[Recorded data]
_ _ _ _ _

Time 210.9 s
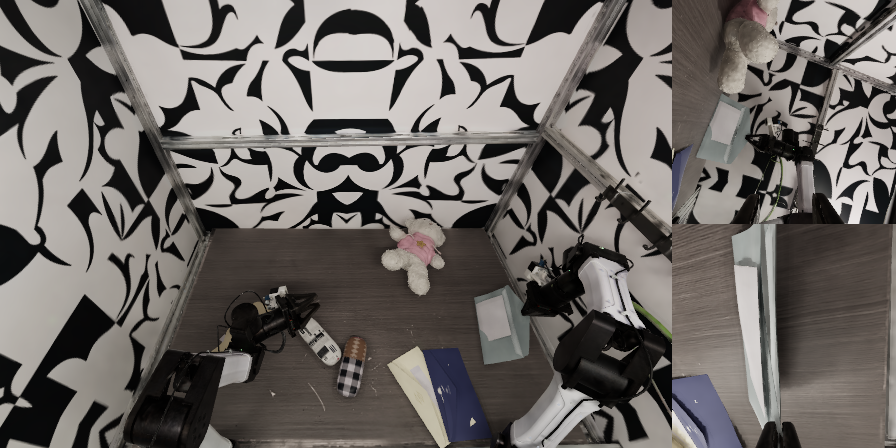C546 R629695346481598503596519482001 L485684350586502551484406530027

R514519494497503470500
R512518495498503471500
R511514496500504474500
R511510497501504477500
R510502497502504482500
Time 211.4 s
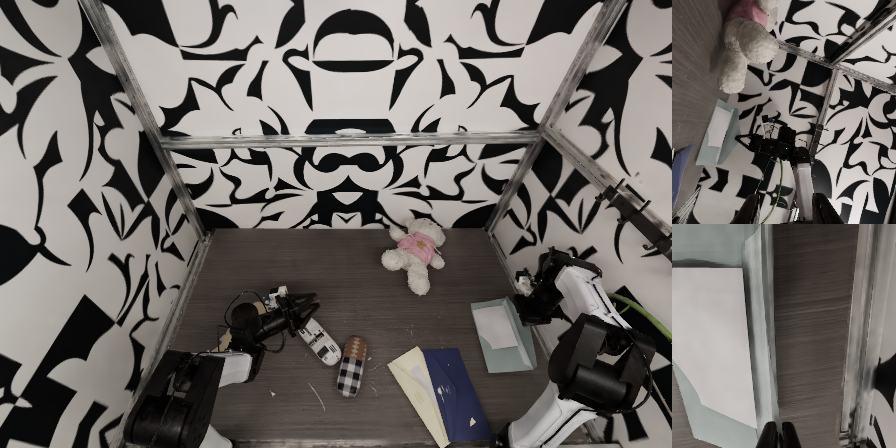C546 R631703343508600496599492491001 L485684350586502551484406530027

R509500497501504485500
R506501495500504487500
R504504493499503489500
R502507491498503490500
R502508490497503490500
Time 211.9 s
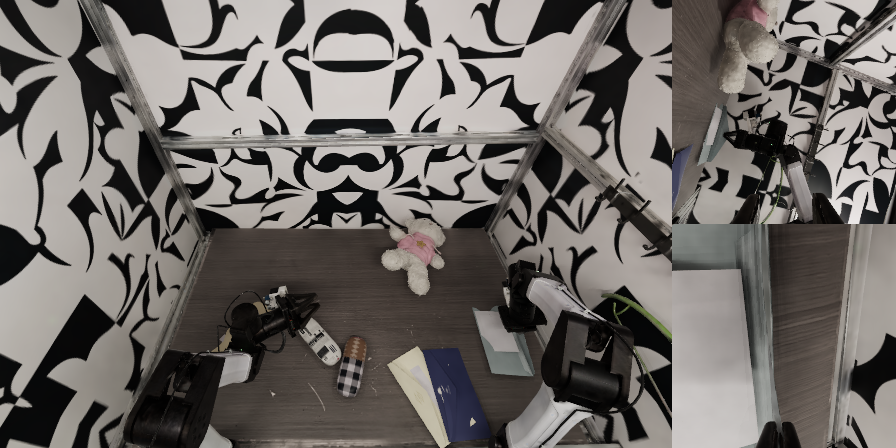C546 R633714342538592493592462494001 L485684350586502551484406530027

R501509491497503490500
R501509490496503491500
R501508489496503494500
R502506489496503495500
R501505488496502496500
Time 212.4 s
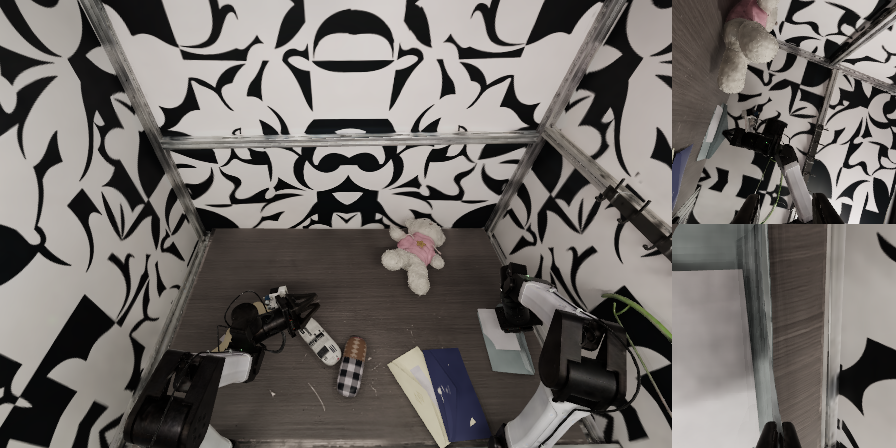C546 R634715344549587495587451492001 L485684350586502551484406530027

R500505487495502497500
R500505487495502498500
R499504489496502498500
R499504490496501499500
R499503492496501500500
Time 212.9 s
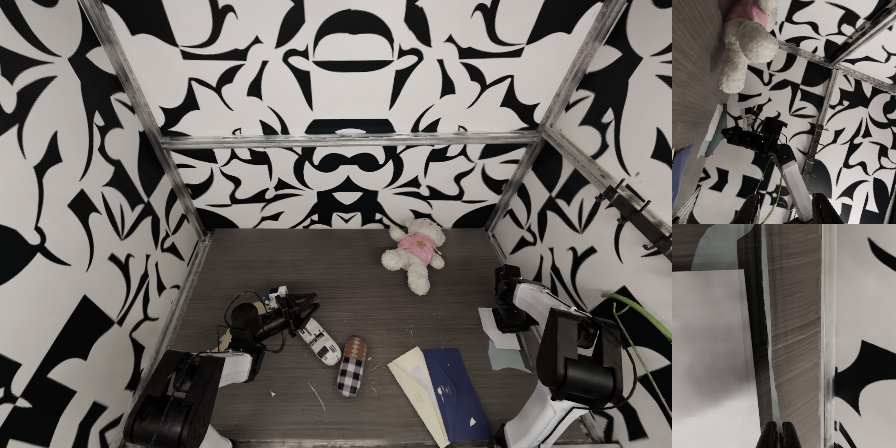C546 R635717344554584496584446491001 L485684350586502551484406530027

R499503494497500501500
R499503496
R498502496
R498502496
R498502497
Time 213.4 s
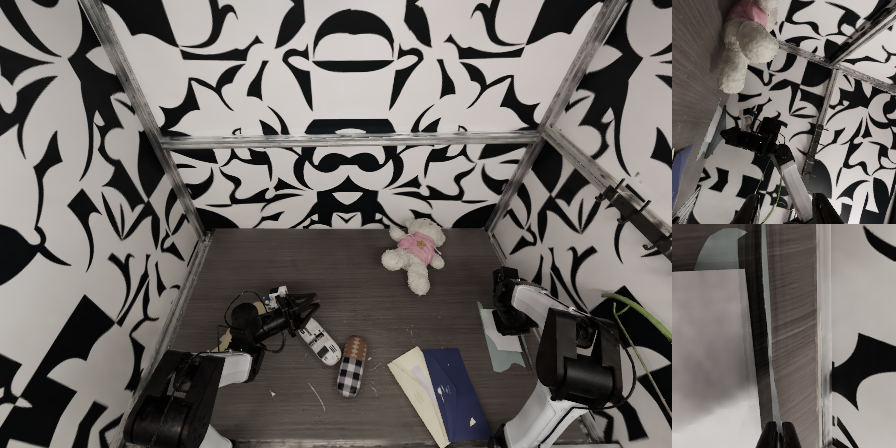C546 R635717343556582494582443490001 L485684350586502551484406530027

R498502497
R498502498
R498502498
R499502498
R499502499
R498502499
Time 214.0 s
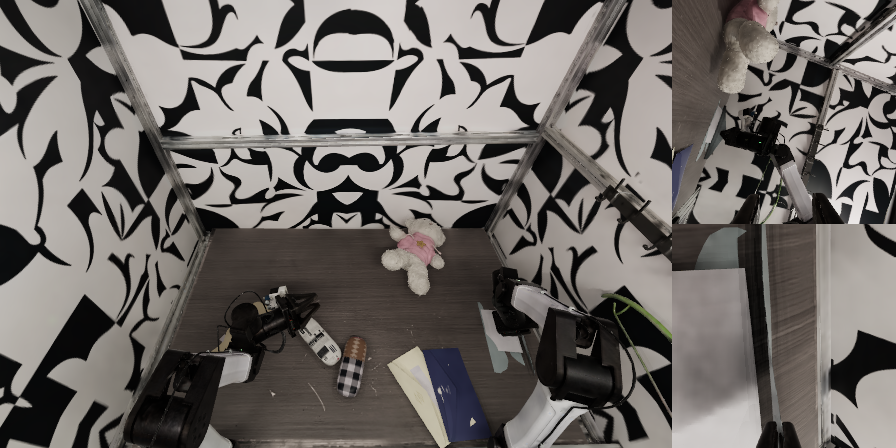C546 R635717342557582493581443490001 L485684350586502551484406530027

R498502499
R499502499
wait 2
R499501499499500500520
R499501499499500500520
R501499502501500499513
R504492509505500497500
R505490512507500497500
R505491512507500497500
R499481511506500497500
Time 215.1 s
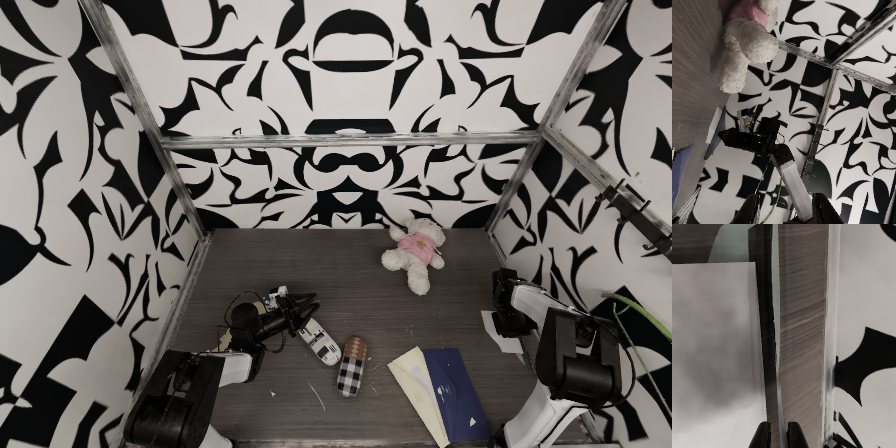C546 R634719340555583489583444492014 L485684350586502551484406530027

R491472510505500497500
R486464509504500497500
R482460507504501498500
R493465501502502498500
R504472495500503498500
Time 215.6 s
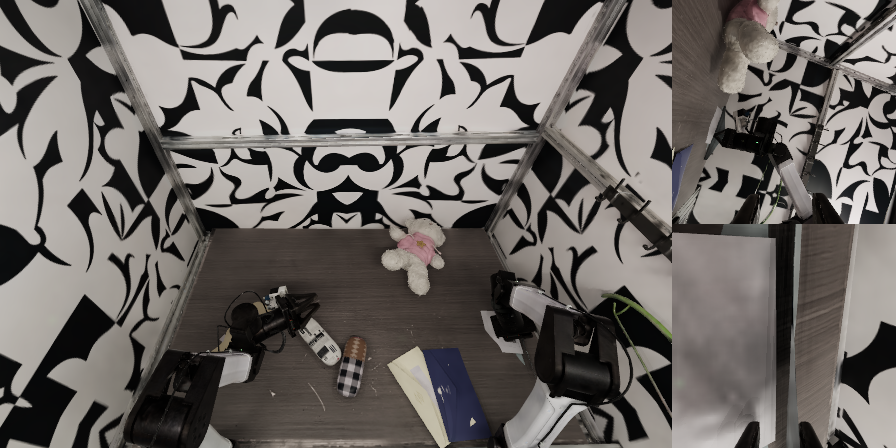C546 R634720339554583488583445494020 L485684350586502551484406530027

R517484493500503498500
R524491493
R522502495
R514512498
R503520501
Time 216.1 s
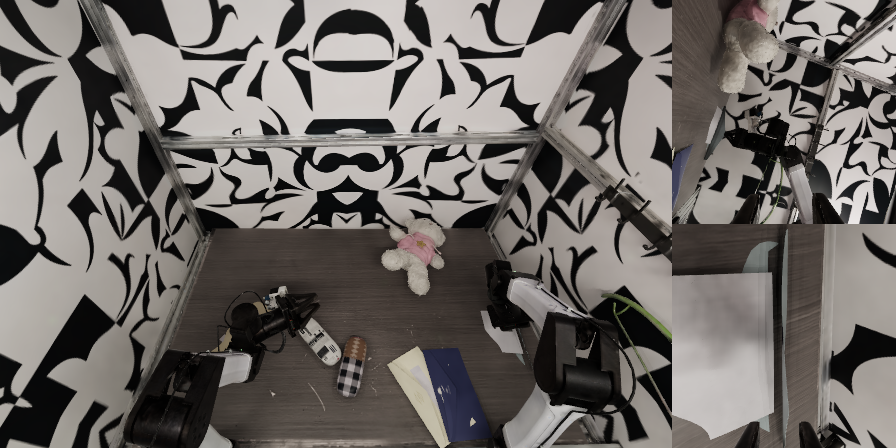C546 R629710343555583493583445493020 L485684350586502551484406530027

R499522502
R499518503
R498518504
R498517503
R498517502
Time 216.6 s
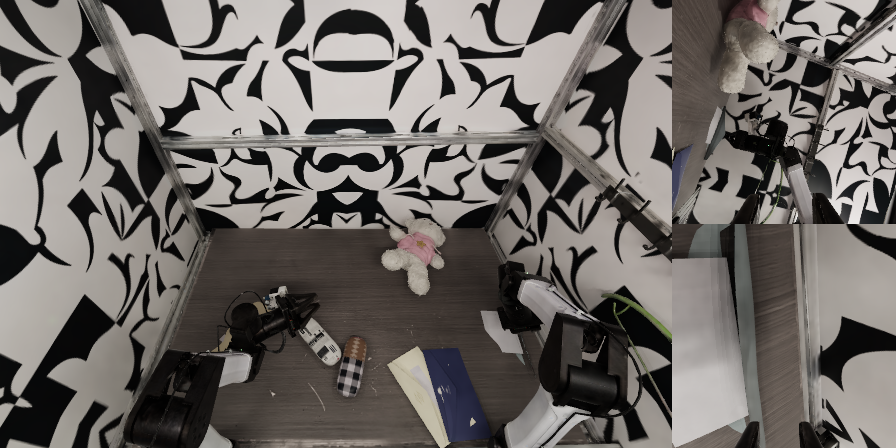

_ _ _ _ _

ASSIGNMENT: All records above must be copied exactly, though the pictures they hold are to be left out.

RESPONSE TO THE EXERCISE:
Time 210.9 s
C546 R629695346481598503596519482001 L485684350586502551484406530027

R514519494497503470500
R512518495498503471500
R511514496500504474500
R511510497501504477500
R510502497502504482500
Time 211.4 s
C546 R631703343508600496599492491001 L485684350586502551484406530027

R509500497501504485500
R506501495500504487500
R504504493499503489500
R502507491498503490500
R502508490497503490500
Time 211.9 s
C546 R633714342538592493592462494001 L485684350586502551484406530027

R501509491497503490500
R501509490496503491500
R501508489496503494500
R502506489496503495500
R501505488496502496500
Time 212.4 s
C546 R634715344549587495587451492001 L485684350586502551484406530027

R500505487495502497500
R500505487495502498500
R499504489496502498500
R499504490496501499500
R499503492496501500500
Time 212.9 s
C546 R635717344554584496584446491001 L485684350586502551484406530027

R499503494497500501500
R499503496
R498502496
R498502496
R498502497
Time 213.4 s
C546 R635717343556582494582443490001 L485684350586502551484406530027

R498502497
R498502498
R498502498
R499502498
R499502499
R498502499
Time 214.0 s
C546 R635717342557582493581443490001 L485684350586502551484406530027

R498502499
R499502499
wait 2
R499501499499500500520
R499501499499500500520
R501499502501500499513
R504492509505500497500
R505490512507500497500
R505491512507500497500
R499481511506500497500
Time 215.1 s
C546 R634719340555583489583444492014 L485684350586502551484406530027

R491472510505500497500
R486464509504500497500
R482460507504501498500
R493465501502502498500
R504472495500503498500
Time 215.6 s
C546 R634720339554583488583445494020 L485684350586502551484406530027

R517484493500503498500
R524491493
R522502495
R514512498
R503520501
Time 216.1 s
C546 R629710343555583493583445493020 L485684350586502551484406530027

R499522502
R499518503
R498518504
R498517503
R498517502
Time 216.6 s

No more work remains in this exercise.